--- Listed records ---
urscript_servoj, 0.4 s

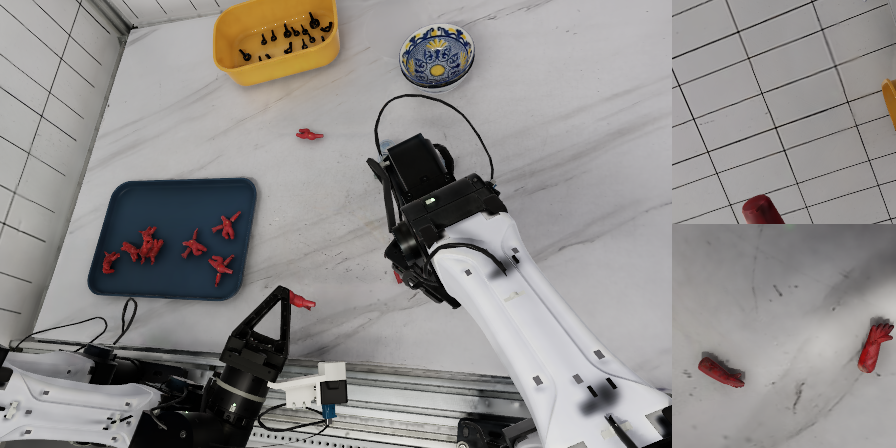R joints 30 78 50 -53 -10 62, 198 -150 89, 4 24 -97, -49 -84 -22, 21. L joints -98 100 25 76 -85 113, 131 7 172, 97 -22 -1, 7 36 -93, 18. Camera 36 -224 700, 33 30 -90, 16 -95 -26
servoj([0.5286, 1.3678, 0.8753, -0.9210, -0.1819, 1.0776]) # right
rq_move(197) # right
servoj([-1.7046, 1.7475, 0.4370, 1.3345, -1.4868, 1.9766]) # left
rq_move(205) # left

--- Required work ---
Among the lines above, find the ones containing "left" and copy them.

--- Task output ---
servoj([-1.7046, 1.7475, 0.4370, 1.3345, -1.4868, 1.9766]) # left
rq_move(205) # left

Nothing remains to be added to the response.